PowerDataCompiled_forSharing.m32KB Change file paths to appropriate locations.
This script will:
1. Normalize raw power to the 10th percentile of total power for each frequency band
2. Extract and group data by power band
3. Group spectral activity
4. Bin spectral data by activity levels. This allows us to see how activity affects each power band. We use this for exclusion criteria, as noisy recordings show increases in activity in every frequency band. We use delta (which should decrease with activity) as a check and exclusion criteria.

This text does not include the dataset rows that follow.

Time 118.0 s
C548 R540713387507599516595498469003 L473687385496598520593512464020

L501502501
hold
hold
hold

5. Calculate hourly and ZT averages for the data.
6. Get Activity Averages
Further Downstream Analysis
There are many, many ways to analyze EEG data. The above methods allow us to examine each frequency band when normalized to total power for each mouse. This data was used for examining how EEG power varies across the 24-hour circadian cycle, how EEG power varies across activity states, and snippets of EEG spectra during periods of rest and activity. These data can be used in a variety of other ways as well.
Sleep Analysis
Sleep stages were scored using Sirenia Pro software. Sleep stages and power during sleep stages were exported to excel files. The following scripts were used to analyze time and power in each stage, as well as sleep bouts.
Sleep stage duration: SleepStage.m4KB
SleepStage.m4KB Percent occupancy by hour: HourlyStageOccupancy_updated.m4KB
HourlyStageOccupancy_updated.m4KB Sleep bouts: SleepBout.m9KB
SleepBout.m9KB Spike Analysis
Spike2 Software (RRID:SCR_000903) was used to analyze spiking activity.

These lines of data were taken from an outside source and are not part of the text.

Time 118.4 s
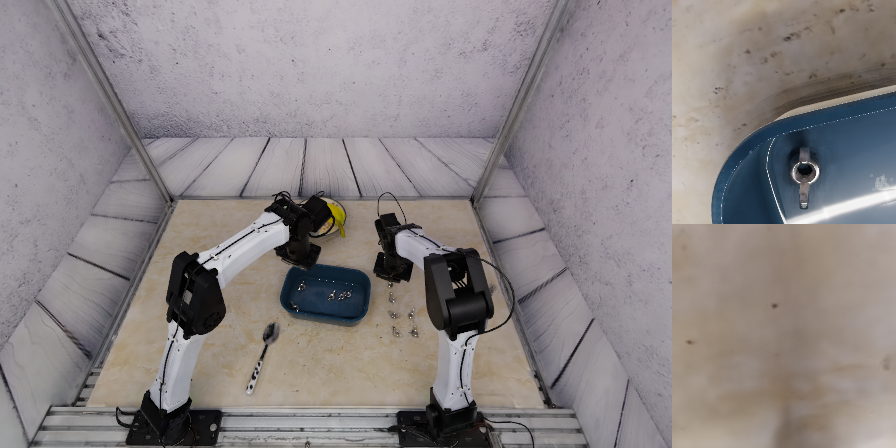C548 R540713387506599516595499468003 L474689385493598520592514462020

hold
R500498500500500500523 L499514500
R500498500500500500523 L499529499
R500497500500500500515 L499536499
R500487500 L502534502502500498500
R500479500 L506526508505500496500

Apply a high pass FIR digital filter to EEG channel to remove low frequency noise below 6.3 Hz.
Find the standard deviation (SD) of the baseline of the new high pass filtered channel
Add 2 cursors 2 minutes apart, where EMG is active but EEG is spike-free.

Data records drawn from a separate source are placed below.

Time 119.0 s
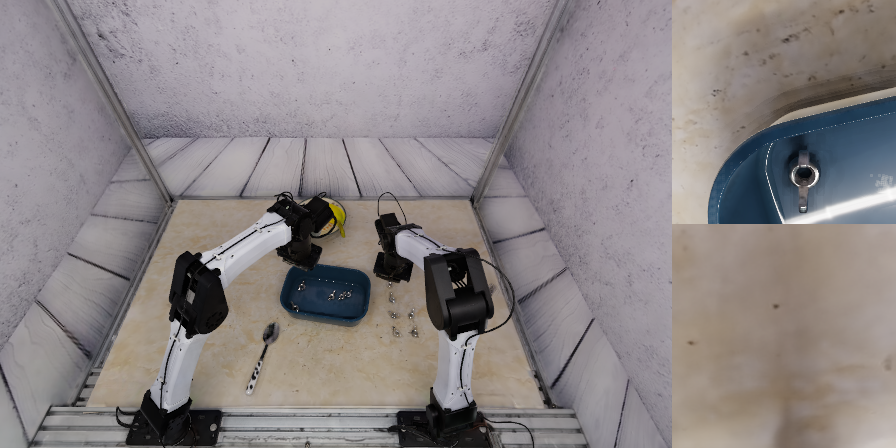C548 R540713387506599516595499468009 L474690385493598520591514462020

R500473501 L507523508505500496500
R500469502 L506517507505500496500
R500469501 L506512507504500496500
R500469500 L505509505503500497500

Use 'Cursor Regions' tool to measure the SD between the set cursors and record this value.
Repeat this step two more time, finding three separate 2-minute sections of recording. Try to pull samples from the beginning, middle, and end of the recording.
Take the average of the 3 SD values to get baseline value.
Set spike detection threshold and multiply SD by this number (for example, spikes are generally detected at 7–10x the SD of baseline).
Create spike templates
Create 'New WaveMark' analysis
Select channel and apply the appropriate Template Settings. Example settings shown below:
Template settings for new spike templates
Adjust X and Y axes to appropriate windows for recording (I set x-axis at -50 to 80 ms wide and y-axis to ~-1 to 1).
Set horizontal cursors to +/- spike detection limit (e.g., 10x SD calculated).
Check 'Make templates', 'Track Cursor 0', and 'Jump to Start'.
Build templates by scrolling through the recording and combining spikes when appropriate.
Once you are satisfied with spike templates, manually sort through spikes
'Create New Channel'
Copy this channel as a memory channel and manually sort through spikes by adding or deleting detected datapoints from memory channel.
Once you are satisfied with your spike count, export events into a text file.
Calculate spikes/hour by summing your total spike count and dividing by the length of time analyzed. This can be for small sections, day vs night, or for the entire recording.